Slice of Life
Compiled by Sandra Lowe
From the South China Morning Post this week in: 1963
Hongkong, April 8
An eight-year-old girl was severely burned when a flaming kerosene stove, hurled from a police van, set her clothes on fire. She was taken to Queen Mary Hospital with burns to 30 per cent of her body. Her condition was described as 'fair'.

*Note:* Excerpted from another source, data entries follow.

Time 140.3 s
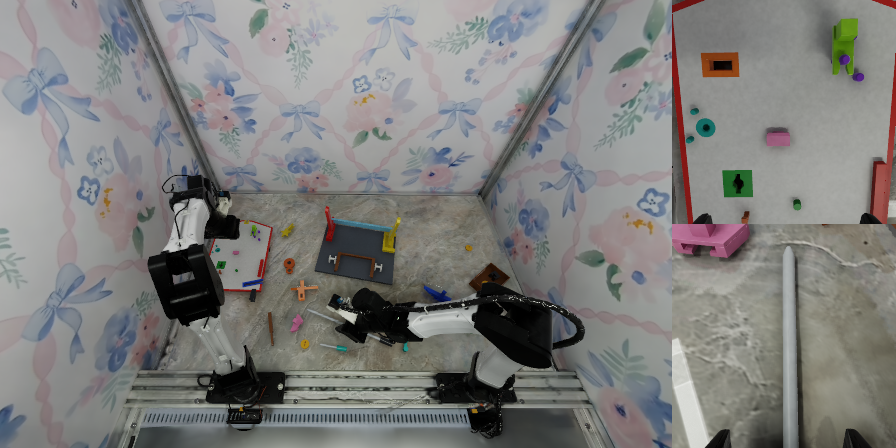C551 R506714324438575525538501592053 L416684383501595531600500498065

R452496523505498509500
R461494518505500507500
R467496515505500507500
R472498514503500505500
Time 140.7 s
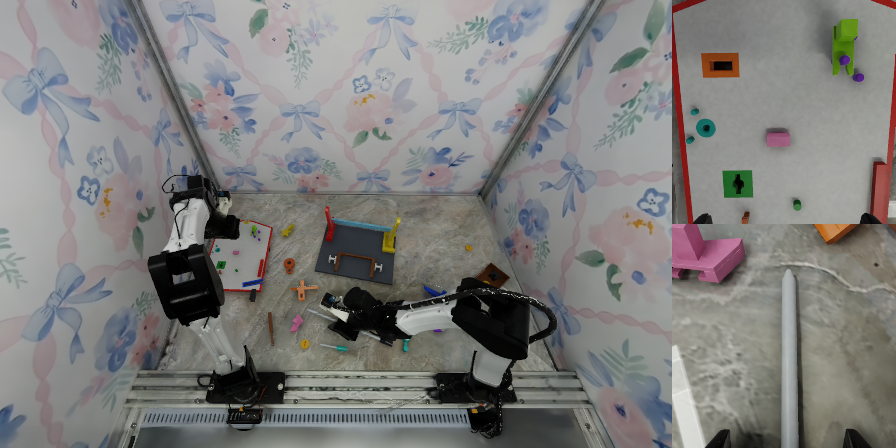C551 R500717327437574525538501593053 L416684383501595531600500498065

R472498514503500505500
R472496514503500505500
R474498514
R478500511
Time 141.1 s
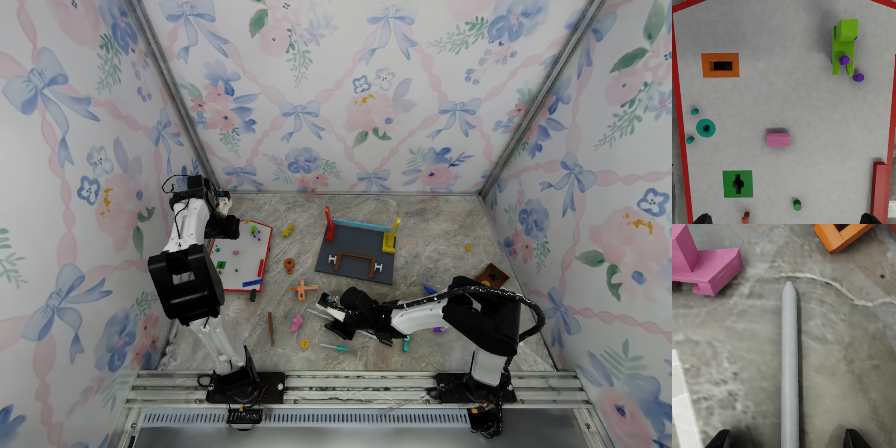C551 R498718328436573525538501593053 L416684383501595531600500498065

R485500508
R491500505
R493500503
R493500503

The accident happened when one of two stoves impounded by police when they arrested two unlicensed cooked-food sellers burst into flames in the back of the police van. Police had blown on both wicks to extinguish them, but when flames began to leap inside the van, a corporal picked up the stove and hurled it into the roadway.
Canberra, April 8
Australia will switch to decimal coinage in February 1966. Mr Harold Holt, the Federal Treasurer, said the major unit would equal 10 present shillings and would be divided into 100 parts, each equal to 1.2 pence. An authority would be set up later this year to examine questions such as the denomination of major monetary units, the size of banknotes and the metallic content of the coinage. The present currency would cease to be legal tender at the end of 1967.
Nassau, April 8
Nine anti-Castro Cuban refugees were arrested on Andros Island after an unarmed British officer wearing only flippers, swimming trunks and his red paratrooper beret waded ashore and asked them to surrender. Lieutenant Colonel John Pine-Coffin of the Joint Services Headquarters, Nassau, flew to Andros Island, midway between Florida and Cuba, in a Widgeon seaplane. He crossed 200 yards of waist-deep mud to reach a mangrove swamp. He walked a mile inland to a group of huts where he found the Cubans. 'I had a few dicey moments,' he said. 'But finally I enjoyed a meal of rice, onions, tomatoes and Spam that the men prepared.'
Taipei, April 8
Police arrested a fruit vendor described as a founder of a sect that eats duck eggs to ward off death. The vendor was Lin Kang-hamm, father of seven children and a member of the four-year-old outlawed Duck Egg Sect. Police said sect members, estimated to total 100,000, were convinced the end of the Earth was approaching and the only way to avoid death was to eat duck eggs. The sect believed the eggs would save them from being injured in a nuclear war.
Augusta, April 9
Jack Nicklaus, the 23-year-old professional from Ohio, won the American Masters Golf Tournament by a stroke. His 72-hole total was 286. Nicklaus, who had also led after three rounds, finished with a par-72. Nicklaus, last man on the course, needed a two-foot putt for his par-four at the 18th to win. He almost missed it. The ball curved towards the cup, hit the rim and dropped in as the large crowd let out a roar. Defending champion Arnold Palmer had a final round of 71, one under par, to finish on 291 - five strokes behind Nicklaus. His victory was worth US$20,000.
London, April 9
Two small volumes in a tin box found in a blitzed London warehouse are throwing light on the origins of a multimillion-pound business - organised tours. In them a 'Miss Jemima' recounts the first organised tour 100 years ago, through Switzerland, led by evangelist and champion of the temperance movement Thomas Cook. His love of travel was so great that he journeyed 2,692 miles in 1829, walking 2,106 of them. On June 26, the centenary of Cook's first organised tour will be celebrated by a 12-day re-enactment led by his great-great grandson.
Hongkong, April 10
The Hongkong Chinese Engineers' Institute decided to compromise and accept a wage increase of 30 cents, instead of 40 cents as originally asked. The basic wage is 80 cents an hour.